BRENT: That’s a LIDAR. There are about 10 LIDARs in the network that are basically sending a green, pulse of light vertically, measuring how long it takes to be returned. That timing gives us the position of where the aerosols are suspended in the atmosphere. These two, with a fixed ground sites are working together mobile. So, we’re driving the length of I-95 up to the Delaware line, turning around, coming back and doing these profiles, getting extinction basically over the I-95 corridor.

BLAIR: The cool part about Discover-AQ is that all these assets operate at the same time, gathering lots of data in the column. And how do we make all these assets available on the ground? With help from our partners, like Howard University, and other participating institutions.

CHRIS: The first stop is the Baltimore, Washington D.C. area, you’re going to be traveling west across the country. What are some of the sights you’re going to be looking at?

JIM: First of all, I would say that question comes to us, why do you need to go to other locations?

CHRIS: Right.

JIM: Think of Baltimore, Washington as that area on the East Coast that represents that endemic problem of the East Coast generates its own pollution but it also receives everyone else’s pollution as it makes its way across the continent because of weather patterns, and the general flow of the atmosphere is from west to east.

CHRIS: Right.

JIM: Maryland represents an opportunity to look at local emissions in the context of also what’s coming from upstream. Houston represents a very different condition. We want to see the variety of factors that drive air quality. So, in Houston, you’re looking at a place where the petrochemical industry is highly concentrated. The emissions that come from that, lead to a chemical mixture that is actually quite different than you would find in Maryland.

CHRIS: Okay.

JIM: Finally, we find places like the Central Valley of California where the wintertime is when air quality has a big problem. Particulate matter can come from the direct burning of substances; anything from wood burning to crop burning to actually the corps in the Central Valley and dust being blown up by wind. All of that particulate matter in the wintertime is squeezed into a very thin atmospheric layer without the heating of the sun as much as you get in the summer. Things mix into a much smaller volume and that ends up concentrating it to a much higher concentration. It’s a difficult problem.

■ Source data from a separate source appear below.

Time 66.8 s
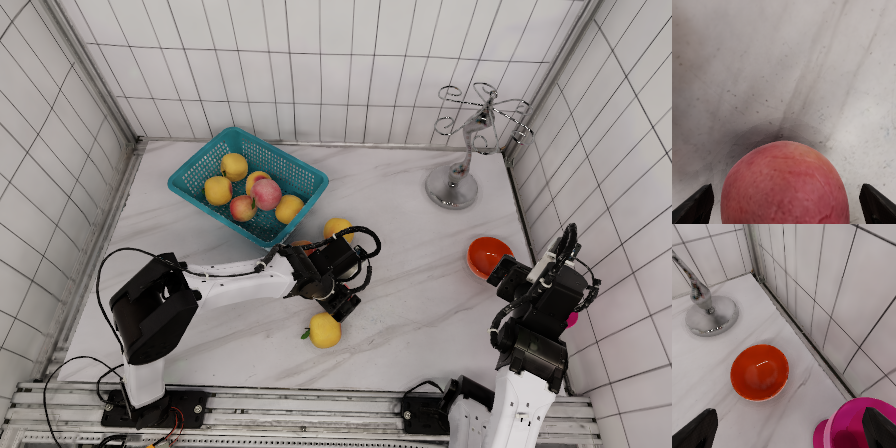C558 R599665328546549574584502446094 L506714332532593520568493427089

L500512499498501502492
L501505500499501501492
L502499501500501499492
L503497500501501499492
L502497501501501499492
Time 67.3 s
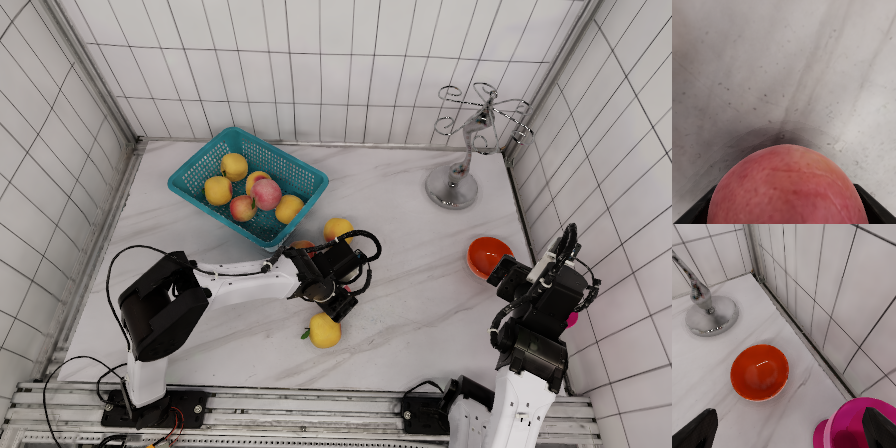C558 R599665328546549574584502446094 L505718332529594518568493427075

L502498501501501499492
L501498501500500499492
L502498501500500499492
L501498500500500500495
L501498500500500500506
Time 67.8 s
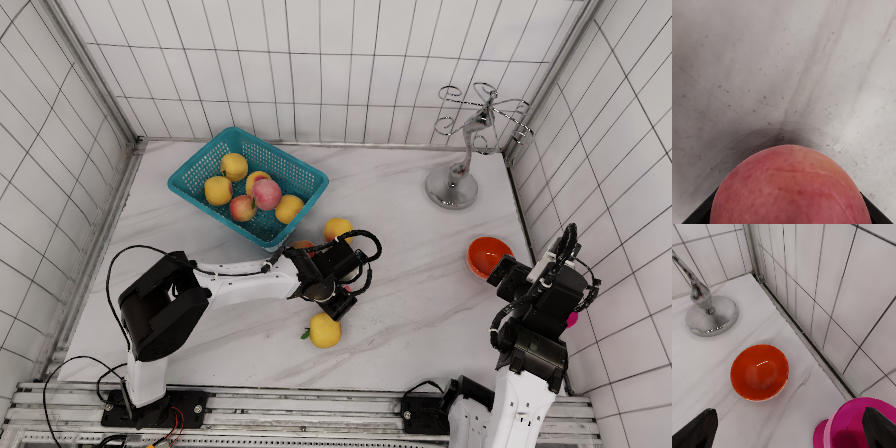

CHRIS: Jim, I want to thank you so much. Good luck on your mission.

JIM: Thanks.

CHRIS: The next 4 or 5 years are going to be wonderful to see. I can’t wait to read all the papers down the road.

JIM: That’s right. We’re looking forward to it.

CHRIS: You’ve heard it from Jim. You’re watching NASA EDGE an inside and outside look at all things NASA.

BLAIR: I thought these were data-gathering instruments but it was pointed out to me that these are the international colors of safety, not science, so they won’t be gathering any data.

BLAIR: Whew! Ah, it’s hot up there. I haven’t been this hot since I was roofing back at Shawshank. Whew.

BLAIR: Whew. And for the record, nothing about this air quality needs to be discovered. Whew.